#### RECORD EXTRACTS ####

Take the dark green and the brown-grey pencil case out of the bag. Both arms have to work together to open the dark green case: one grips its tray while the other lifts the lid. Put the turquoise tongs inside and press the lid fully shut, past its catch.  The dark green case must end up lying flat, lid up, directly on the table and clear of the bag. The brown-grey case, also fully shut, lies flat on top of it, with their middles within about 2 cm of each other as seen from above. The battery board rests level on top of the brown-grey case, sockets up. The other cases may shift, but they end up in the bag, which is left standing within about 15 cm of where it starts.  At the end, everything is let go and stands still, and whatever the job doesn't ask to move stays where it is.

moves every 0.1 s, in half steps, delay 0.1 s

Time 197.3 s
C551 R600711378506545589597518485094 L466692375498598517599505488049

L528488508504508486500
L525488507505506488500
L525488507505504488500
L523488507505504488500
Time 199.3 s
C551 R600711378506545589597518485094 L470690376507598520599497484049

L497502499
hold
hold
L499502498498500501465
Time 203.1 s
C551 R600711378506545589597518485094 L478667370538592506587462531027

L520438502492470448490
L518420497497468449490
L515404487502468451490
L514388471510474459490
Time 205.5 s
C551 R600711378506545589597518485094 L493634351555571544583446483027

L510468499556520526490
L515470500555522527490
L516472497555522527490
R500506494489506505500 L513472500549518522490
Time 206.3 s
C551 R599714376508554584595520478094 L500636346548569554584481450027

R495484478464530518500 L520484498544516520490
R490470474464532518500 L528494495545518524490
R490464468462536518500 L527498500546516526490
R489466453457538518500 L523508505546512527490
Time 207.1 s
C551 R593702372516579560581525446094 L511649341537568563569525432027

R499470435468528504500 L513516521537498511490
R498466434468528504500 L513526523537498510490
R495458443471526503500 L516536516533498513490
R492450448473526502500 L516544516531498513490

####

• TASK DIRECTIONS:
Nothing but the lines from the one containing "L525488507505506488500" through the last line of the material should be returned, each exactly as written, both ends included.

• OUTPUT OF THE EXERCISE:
L525488507505506488500
L525488507505504488500
L523488507505504488500
Time 199.3 s
C551 R600711378506545589597518485094 L470690376507598520599497484049

L497502499
hold
hold
L499502498498500501465
Time 203.1 s
C551 R600711378506545589597518485094 L478667370538592506587462531027

L520438502492470448490
L518420497497468449490
L515404487502468451490
L514388471510474459490
Time 205.5 s
C551 R600711378506545589597518485094 L493634351555571544583446483027

L510468499556520526490
L515470500555522527490
L516472497555522527490
R500506494489506505500 L513472500549518522490
Time 206.3 s
C551 R599714376508554584595520478094 L500636346548569554584481450027

R495484478464530518500 L520484498544516520490
R490470474464532518500 L528494495545518524490
R490464468462536518500 L527498500546516526490
R489466453457538518500 L523508505546512527490
Time 207.1 s
C551 R593702372516579560581525446094 L511649341537568563569525432027

R499470435468528504500 L513516521537498511490
R498466434468528504500 L513526523537498510490
R495458443471526503500 L516536516533498513490
R492450448473526502500 L516544516531498513490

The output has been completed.